Nous nous étions fait un peu mesquins à l'occasion de la sortie de "No Plans" en 2012, estimant la sortie du prochain album de Cold Chisel vers 2026. Il faut dire que le rythme de parutions des précédents opus des Australiens, jumelé au décès tragique du batteur Steve Prestwich, n'encourageait pas à l'optimisme béat. Pourtant, c'est une belle surprise de découvrir ce "The Perfect Crime" déboulant sur nos platines seulement trois ans après que le quintet nous ait annoncé qu'il ne planifiait rien pour la suite. Charley Drayton se voit confirmé derrière les fûts et Cold Chisel semble retrouver une seconde jeunesse.
En effet, il faut attendre le cinquième titre, le mid-tempo 'Long Dark Road', pour pouvoir reprendre son souffle après une salve qui en laissera plus d'un sur les rotules. En quatre morceaux, la bande de Don Walker met les points sur les i quant à son état de forme. Boogie-rock au groove classique de la formation down under avec 'Alone For You', et rock'n'roll rapide et hyper efficace avec 'The Backroom' et ses imparables soli de piano et de guitare, lancent les hostilités. Suivent un 'All Hell Broke Lucy' à la puissance renforcée par une section de cuivres et un refrain accrocheur, et un titre éponyme à la fois inquiétant et efficace. Le premier narre l'histoire de Lucretia Dunkley, pendue en 1843 avec son amant pour le meurtre de son époux, alors que le second est une relecture d'un titre déjà utilisé par Walker avec son autre groupe, The Suave F.ks. Cet exercice est d'ailleurs renouvelé avec 'Four In The Morning', titre mettant en valeur le jeu d'un Charley Drayton mariant finesse et dynamisme.
L'ex- The Cult et The Dead Daisies rappelle au passage qu'il est un sacré batteur et que, si son jeu fait parfois penser à un certain Charlie Watts (Rolling Stones), son passage au sein des X-pensive Winos aux côtés de Keith Richards n'y est pas forcement étranger. La suite maintient un degré d'excellence qui ne se verra que légèrement entaché par une petite baisse d'intensité sur le final. Le blues sexy 'Shoot The Moon' chanté par Ian Moss, le rock latino 'Mexican Wedding' qui voit Cold Chisel s'éloigner des sentiers battus comme il en a souvent l'habitude, 'Get Lucky', old-school et jazzy, et le disco-rock 'Bus Station' au groove de batterie inclassable, enchaînent les moments d'originalité, mais il aurait été bon d'y intercaler quelques titres un peu plus puissants. Dommage, car le bon gros blues 'The Mansions' ou le plus classique 'The Toast Of Paris' avaient réussi à maintenir la pression jusque là. L'ensemble prend fin sur 'Lost', poignante ballade portée par le chant déchirant de Jimmy Barnes et renforcée par une ligne de cordes, fait assez rare chez Cold Chisel pour être signalé.

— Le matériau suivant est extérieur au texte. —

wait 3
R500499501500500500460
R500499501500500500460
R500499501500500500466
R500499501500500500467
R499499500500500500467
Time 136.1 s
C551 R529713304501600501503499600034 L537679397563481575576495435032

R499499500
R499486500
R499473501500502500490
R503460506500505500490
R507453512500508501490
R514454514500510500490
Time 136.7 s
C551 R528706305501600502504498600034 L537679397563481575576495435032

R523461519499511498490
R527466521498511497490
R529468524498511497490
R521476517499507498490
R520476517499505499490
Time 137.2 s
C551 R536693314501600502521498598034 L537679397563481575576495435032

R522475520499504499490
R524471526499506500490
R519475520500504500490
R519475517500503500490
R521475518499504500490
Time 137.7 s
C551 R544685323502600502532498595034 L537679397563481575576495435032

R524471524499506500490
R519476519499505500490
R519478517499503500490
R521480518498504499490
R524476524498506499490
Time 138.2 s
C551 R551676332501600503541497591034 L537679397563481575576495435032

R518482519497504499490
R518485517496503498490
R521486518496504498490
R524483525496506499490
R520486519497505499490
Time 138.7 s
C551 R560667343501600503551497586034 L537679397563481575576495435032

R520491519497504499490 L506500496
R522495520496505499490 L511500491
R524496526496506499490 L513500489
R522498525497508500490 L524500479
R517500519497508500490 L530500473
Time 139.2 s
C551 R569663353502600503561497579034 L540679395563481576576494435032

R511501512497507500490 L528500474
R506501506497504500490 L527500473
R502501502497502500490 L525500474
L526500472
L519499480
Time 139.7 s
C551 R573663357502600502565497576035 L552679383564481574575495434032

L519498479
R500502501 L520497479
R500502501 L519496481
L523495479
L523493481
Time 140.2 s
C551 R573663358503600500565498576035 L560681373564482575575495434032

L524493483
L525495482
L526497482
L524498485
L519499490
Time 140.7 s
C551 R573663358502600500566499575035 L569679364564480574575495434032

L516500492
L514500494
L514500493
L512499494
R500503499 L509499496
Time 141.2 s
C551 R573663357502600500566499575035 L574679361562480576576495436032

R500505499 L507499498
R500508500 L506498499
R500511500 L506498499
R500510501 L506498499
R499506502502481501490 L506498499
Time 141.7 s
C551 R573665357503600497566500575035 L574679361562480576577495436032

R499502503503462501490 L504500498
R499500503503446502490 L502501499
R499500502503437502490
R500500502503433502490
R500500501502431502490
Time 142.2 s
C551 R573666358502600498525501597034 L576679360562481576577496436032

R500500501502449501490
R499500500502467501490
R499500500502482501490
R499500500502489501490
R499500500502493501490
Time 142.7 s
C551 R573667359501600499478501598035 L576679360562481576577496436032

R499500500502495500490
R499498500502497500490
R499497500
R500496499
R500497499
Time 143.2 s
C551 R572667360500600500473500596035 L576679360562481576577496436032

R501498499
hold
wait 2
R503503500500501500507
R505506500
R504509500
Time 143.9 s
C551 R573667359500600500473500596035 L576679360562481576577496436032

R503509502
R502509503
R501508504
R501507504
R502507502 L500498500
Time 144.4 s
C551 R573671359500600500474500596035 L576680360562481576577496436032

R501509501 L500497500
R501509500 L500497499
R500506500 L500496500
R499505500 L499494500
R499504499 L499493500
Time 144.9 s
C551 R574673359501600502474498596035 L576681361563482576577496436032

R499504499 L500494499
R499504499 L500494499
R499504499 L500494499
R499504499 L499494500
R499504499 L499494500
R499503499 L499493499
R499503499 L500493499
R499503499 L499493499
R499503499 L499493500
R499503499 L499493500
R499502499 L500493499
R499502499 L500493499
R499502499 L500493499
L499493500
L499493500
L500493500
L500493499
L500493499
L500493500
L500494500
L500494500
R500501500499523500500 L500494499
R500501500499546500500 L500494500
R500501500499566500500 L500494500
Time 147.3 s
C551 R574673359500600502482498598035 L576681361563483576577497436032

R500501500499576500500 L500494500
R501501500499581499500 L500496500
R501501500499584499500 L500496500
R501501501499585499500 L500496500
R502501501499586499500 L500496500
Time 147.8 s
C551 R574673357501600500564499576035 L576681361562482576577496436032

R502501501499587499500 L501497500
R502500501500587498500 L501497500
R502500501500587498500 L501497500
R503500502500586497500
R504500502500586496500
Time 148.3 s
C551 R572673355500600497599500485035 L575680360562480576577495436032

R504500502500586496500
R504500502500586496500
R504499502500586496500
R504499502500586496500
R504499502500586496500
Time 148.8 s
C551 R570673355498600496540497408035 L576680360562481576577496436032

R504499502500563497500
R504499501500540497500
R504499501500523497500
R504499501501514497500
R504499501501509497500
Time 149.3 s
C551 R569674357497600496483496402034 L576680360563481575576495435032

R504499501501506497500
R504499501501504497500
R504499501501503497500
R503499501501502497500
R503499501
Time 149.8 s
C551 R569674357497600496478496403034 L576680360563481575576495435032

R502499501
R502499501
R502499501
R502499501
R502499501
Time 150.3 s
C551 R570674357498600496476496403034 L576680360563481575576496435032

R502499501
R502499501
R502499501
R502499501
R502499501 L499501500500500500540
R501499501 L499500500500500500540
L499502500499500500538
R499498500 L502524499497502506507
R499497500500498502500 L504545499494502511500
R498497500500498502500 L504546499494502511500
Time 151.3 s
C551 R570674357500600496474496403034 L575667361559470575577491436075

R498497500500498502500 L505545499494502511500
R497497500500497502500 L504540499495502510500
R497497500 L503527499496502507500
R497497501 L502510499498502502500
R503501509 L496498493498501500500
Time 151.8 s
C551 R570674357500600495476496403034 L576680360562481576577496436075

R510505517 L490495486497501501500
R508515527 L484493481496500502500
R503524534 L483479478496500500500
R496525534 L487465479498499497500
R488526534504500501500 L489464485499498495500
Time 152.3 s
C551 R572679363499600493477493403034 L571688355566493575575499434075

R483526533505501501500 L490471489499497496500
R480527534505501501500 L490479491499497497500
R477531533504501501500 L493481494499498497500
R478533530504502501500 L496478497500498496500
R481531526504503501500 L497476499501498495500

Le crime est presque parfait et il vient nous confirmer que les Australiens sont encore en pleine forme, prêts à continuer à nous occire régulièrement avec leur rock unique et bien léché aux paroles intelligentes. Plus compact et cohérent que nombre de ses prédécesseurs, "The Perfect Crime" garde cependant ces quelques touches d'originalité qui font de Cold Chisel un groupe unique et incontournable. Souhaitons désormais que son successeur arrive plutôt dans 3 ans que dans 14.